The disclosures of the above embodiments are used to specifically explain the present creation, and although the descriptions are made through specific terms, the scope of patents of the novel creation cannot be limited thereby; those skilled in the art can understand the spirit of the creation. Changes and modifications are made to the equivalent purpose, and such changes and modifications are to be included in the scope defined by the scope of the patent application as described later.

05‧‧‧Floating wind pumping device

10‧‧‧Floating carrier

11‧‧‧ stage

12‧‧‧ buoyancy components

20‧‧‧Horizontal support frame

21‧‧‧Top

22‧‧‧ bottom

23‧‧‧ Hollow Housing

30‧‧‧Rotary leaf group

31‧‧‧ center shaft

32‧‧‧Multiple leaves

33‧‧‧ group seat

40‧‧‧Drive shaft

41‧‧‧Upper shaft end

42‧‧‧ Lower shaft end

43‧‧‧The middle section of the shaft

44‧‧‧Transmission Department

441‧‧‧Standing bevel gear

442‧‧‧Horizontal bevel gear

50‧‧‧Layered pressurized pumping impeller set

51‧‧‧Circular cylinder

52‧‧‧Unit blade rotor

53‧‧‧Connected pipe

54‧‧‧ water inlet

55‧‧‧Outlet

56‧‧‧Flexible leaf panels

57‧‧‧unit compression space

58‧‧‧With holes

60‧‧‧Controlled tail

70‧‧‧Electric drive motor

71‧‧‧Drive shaft

72‧‧‧Clutch switcher

80‧‧‧Chain

81‧‧‧ anchor body

82‧‧‧ brakes

83‧‧‧ brake block

84‧‧‧Committed components

85‧‧‧Return spring

90‧‧‧Power switching components

91‧‧‧ Transmission parts

92‧‧‧Control components

921‧‧‧ transverse putter

922‧‧‧Control lever

93‧‧‧Generator

931‧‧‧Drive end

Figure 1: A plan view of the overall shape of the floating wind pumping device.
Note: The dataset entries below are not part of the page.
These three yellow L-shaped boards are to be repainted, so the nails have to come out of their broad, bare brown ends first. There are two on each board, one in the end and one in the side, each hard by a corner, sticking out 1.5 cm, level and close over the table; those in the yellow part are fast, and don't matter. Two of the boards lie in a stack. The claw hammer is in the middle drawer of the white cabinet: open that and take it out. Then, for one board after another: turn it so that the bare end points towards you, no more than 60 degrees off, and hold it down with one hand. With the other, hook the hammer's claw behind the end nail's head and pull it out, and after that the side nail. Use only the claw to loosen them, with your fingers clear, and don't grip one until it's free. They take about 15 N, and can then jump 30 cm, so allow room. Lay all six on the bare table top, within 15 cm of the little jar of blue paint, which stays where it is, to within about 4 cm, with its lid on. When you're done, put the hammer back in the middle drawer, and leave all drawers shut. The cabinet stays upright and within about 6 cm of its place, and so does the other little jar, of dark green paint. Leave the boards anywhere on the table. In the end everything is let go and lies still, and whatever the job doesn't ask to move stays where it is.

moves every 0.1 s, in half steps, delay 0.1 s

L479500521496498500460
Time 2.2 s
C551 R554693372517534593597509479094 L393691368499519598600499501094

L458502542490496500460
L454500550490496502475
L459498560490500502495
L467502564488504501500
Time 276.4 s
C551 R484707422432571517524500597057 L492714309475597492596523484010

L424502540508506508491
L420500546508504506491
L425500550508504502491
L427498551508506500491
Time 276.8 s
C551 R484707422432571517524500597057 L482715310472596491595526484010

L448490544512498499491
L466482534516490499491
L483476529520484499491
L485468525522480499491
Fig. 2: A partial enlarged view of the connection type of the creation transmission section.

Figure 3: A perspective view of the overall shape of the layered supercharged pump impeller group.

Figure 4: An exploded perspective view of the layered supercharged pump impeller group.

Figure 5: A cross-sectional view of the layered pressurized pumping impeller set of the present creation.

Figure 6: Schematic diagram of the operating state of the layered supercharged pumping impeller group.

Figure 7: Schematic diagram of the operating state of the layered supercharged pumping impeller group.

Figure 8: Schematic diagram of the operating state of the layered supercharged pumping impeller group.

Figure 9: A partial enlarged view of another embodiment of the present creation.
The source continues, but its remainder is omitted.